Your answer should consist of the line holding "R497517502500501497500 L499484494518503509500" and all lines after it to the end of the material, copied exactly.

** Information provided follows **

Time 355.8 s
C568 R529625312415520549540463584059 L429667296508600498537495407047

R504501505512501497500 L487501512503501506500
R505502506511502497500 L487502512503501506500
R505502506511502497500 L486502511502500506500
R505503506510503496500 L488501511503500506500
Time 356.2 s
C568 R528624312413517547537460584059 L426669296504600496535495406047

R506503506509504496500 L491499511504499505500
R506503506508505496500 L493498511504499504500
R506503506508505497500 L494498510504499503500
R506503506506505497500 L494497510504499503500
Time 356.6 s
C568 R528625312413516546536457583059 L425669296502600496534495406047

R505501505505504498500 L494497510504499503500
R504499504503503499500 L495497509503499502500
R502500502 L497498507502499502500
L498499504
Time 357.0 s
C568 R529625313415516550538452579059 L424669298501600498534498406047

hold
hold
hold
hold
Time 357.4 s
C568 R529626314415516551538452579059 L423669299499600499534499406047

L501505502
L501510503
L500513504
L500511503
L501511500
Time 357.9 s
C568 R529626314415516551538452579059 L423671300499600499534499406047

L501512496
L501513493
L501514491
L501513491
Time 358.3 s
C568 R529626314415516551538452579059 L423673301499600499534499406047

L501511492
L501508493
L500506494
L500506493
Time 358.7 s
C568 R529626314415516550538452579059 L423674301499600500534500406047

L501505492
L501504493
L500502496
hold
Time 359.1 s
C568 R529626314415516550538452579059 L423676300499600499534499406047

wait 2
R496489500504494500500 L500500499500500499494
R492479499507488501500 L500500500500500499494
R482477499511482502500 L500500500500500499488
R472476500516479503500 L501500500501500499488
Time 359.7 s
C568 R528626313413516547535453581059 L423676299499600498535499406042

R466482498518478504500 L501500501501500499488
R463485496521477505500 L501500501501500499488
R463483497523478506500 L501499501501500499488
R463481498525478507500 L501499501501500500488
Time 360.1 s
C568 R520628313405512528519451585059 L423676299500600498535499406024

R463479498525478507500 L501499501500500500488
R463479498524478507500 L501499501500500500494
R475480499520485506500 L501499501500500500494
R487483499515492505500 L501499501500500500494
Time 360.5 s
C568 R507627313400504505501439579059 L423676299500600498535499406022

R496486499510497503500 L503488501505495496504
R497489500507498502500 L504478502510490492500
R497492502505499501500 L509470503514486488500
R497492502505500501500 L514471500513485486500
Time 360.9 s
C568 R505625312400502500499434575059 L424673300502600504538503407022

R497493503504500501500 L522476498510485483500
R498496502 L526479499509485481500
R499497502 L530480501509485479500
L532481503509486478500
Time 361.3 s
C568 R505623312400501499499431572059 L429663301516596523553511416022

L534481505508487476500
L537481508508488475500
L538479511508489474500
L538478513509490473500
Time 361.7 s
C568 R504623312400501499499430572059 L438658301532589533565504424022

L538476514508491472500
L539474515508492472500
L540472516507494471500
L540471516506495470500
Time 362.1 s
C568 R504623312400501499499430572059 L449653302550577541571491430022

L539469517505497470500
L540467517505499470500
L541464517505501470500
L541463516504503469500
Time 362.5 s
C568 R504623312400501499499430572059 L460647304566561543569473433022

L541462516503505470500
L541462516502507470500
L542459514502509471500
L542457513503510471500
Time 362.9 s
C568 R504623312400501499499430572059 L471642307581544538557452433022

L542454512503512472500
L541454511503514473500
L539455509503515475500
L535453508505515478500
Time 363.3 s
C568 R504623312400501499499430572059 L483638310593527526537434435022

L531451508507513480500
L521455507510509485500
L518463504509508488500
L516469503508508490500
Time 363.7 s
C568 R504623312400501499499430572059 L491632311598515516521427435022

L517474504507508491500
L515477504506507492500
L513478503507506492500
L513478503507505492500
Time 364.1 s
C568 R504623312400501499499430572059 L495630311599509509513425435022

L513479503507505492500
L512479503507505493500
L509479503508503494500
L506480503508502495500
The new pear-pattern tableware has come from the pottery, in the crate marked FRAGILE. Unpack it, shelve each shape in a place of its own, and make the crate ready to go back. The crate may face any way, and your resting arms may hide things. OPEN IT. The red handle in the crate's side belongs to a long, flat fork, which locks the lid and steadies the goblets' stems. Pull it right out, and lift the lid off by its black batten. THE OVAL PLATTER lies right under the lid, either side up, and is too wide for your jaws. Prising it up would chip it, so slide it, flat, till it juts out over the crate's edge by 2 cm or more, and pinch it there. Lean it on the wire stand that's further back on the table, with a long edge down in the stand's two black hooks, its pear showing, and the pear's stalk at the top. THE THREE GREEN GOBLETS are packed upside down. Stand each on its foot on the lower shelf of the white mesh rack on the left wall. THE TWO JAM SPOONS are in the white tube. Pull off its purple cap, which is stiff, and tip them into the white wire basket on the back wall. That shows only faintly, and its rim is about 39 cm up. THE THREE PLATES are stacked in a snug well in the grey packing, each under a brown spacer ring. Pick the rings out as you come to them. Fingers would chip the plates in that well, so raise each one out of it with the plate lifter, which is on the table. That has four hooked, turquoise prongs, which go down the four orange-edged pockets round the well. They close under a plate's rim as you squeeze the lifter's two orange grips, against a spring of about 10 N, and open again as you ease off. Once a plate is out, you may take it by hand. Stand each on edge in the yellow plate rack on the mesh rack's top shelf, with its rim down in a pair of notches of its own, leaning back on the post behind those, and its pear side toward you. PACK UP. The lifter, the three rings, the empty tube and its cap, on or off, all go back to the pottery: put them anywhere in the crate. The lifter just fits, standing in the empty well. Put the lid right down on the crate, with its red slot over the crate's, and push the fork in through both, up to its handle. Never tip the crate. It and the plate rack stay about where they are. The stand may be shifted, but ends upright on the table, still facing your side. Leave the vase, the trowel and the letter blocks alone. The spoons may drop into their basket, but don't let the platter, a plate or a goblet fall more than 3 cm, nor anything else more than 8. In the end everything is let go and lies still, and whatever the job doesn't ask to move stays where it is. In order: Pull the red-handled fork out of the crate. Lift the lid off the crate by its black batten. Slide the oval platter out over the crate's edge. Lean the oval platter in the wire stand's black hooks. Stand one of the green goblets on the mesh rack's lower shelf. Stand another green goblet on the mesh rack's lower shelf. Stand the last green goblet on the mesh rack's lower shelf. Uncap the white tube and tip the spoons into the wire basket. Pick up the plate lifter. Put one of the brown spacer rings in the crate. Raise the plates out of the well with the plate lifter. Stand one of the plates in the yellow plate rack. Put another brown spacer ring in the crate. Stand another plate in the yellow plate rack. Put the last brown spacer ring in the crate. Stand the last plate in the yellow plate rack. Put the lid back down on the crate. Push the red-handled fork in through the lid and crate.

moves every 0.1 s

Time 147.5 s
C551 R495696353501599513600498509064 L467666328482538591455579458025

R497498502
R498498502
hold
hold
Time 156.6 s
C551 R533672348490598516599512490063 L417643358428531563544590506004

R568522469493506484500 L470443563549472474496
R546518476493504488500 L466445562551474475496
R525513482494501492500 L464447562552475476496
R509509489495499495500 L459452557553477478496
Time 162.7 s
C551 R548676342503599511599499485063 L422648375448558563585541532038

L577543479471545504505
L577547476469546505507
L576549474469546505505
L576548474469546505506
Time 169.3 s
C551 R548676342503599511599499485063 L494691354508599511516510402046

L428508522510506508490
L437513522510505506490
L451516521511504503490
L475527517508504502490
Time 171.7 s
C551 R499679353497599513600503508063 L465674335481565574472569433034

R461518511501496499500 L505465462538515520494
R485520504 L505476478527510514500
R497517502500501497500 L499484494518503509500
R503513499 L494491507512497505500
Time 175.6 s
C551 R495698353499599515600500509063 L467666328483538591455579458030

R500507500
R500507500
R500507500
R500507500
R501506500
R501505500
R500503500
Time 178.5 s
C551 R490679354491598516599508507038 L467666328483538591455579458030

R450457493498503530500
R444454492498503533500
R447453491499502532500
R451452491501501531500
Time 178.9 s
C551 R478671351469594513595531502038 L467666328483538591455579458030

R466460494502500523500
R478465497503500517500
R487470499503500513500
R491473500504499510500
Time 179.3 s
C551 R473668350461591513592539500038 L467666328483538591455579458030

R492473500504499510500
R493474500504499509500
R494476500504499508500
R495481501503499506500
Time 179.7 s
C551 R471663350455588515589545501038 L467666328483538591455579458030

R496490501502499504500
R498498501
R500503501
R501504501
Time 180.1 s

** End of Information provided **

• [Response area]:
R497517502500501497500 L499484494518503509500
R503513499 L494491507512497505500
Time 175.6 s
C551 R495698353499599515600500509063 L467666328483538591455579458030

R500507500
R500507500
R500507500
R500507500
R501506500
R501505500
R500503500
Time 178.5 s
C551 R490679354491598516599508507038 L467666328483538591455579458030

R450457493498503530500
R444454492498503533500
R447453491499502532500
R451452491501501531500
Time 178.9 s
C551 R478671351469594513595531502038 L467666328483538591455579458030

R466460494502500523500
R478465497503500517500
R487470499503500513500
R491473500504499510500
Time 179.3 s
C551 R473668350461591513592539500038 L467666328483538591455579458030

R492473500504499510500
R493474500504499509500
R494476500504499508500
R495481501503499506500
Time 179.7 s
C551 R471663350455588515589545501038 L467666328483538591455579458030

R496490501502499504500
R498498501
R500503501
R501504501
Time 180.1 s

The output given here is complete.